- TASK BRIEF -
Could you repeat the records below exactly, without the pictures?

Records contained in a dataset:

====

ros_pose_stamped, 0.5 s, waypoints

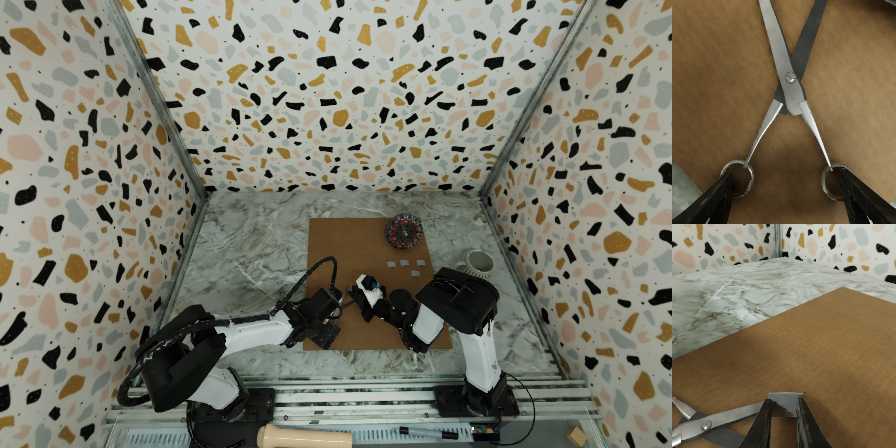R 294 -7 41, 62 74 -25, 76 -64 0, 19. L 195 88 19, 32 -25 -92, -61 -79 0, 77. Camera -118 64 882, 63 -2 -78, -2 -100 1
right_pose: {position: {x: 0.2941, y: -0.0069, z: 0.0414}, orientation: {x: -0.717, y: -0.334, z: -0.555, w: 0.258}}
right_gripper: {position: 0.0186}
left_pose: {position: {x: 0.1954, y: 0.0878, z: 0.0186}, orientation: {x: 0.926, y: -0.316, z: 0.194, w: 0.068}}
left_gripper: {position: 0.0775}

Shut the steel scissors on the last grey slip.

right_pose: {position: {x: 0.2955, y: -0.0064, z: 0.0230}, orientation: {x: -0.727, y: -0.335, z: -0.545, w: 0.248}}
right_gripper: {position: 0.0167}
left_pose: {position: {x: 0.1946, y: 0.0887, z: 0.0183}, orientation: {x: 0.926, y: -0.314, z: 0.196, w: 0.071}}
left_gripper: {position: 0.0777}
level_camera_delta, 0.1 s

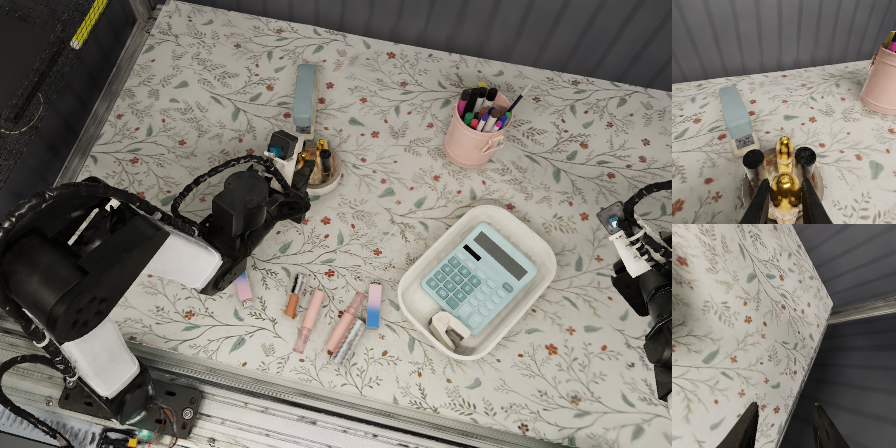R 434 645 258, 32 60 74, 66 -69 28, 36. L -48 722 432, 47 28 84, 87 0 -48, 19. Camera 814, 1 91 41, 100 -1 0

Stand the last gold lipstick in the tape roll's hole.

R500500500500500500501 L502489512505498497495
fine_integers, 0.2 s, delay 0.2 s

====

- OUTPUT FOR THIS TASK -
ros_pose_stamped, 0.5 s, waypoints

R 294 -7 41, 62 74 -25, 76 -64 0, 19. L 195 88 19, 32 -25 -92, -61 -79 0, 77. Camera -118 64 882, 63 -2 -78, -2 -100 1
right_pose: {position: {x: 0.2941, y: -0.0069, z: 0.0414}, orientation: {x: -0.717, y: -0.334, z: -0.555, w: 0.258}}
right_gripper: {position: 0.0186}
left_pose: {position: {x: 0.1954, y: 0.0878, z: 0.0186}, orientation: {x: 0.926, y: -0.316, z: 0.194, w: 0.068}}
left_gripper: {position: 0.0775}

Shut the steel scissors on the last grey slip.

right_pose: {position: {x: 0.2955, y: -0.0064, z: 0.0230}, orientation: {x: -0.727, y: -0.335, z: -0.545, w: 0.248}}
right_gripper: {position: 0.0167}
left_pose: {position: {x: 0.1946, y: 0.0887, z: 0.0183}, orientation: {x: 0.926, y: -0.314, z: 0.196, w: 0.071}}
left_gripper: {position: 0.0777}
level_camera_delta, 0.1 s

R 434 645 258, 32 60 74, 66 -69 28, 36. L -48 722 432, 47 28 84, 87 0 -48, 19. Camera 814, 1 91 41, 100 -1 0

Stand the last gold lipstick in the tape roll's hole.

R500500500500500500501 L502489512505498497495
fine_integers, 0.2 s, delay 0.2 s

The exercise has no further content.